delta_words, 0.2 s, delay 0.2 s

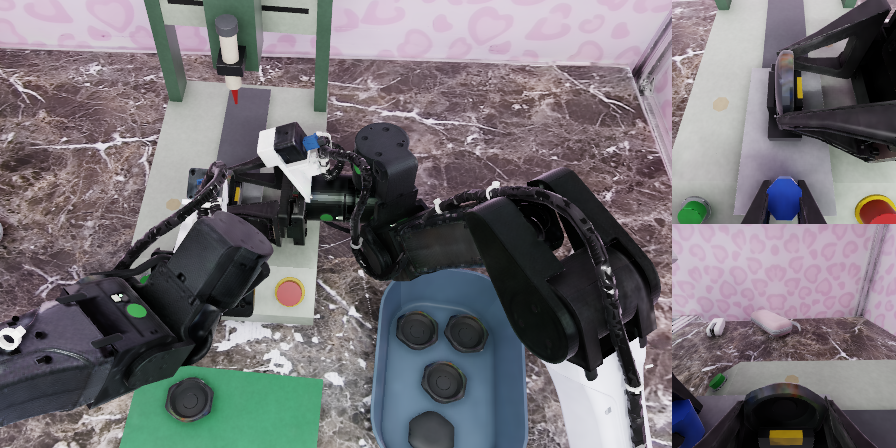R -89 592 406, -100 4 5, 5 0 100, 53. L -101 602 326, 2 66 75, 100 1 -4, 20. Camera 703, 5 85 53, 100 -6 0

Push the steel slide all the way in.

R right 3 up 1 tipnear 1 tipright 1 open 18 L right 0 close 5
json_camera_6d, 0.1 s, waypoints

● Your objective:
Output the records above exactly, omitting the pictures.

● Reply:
delta_words, 0.2 s, delay 0.2 s

R -89 592 406, -100 4 5, 5 0 100, 53. L -101 602 326, 2 66 75, 100 1 -4, 20. Camera 703, 5 85 53, 100 -6 0

Push the steel slide all the way in.

R right 3 up 1 tipnear 1 tipright 1 open 18 L right 0 close 5
json_camera_6d, 0.1 s, waypoints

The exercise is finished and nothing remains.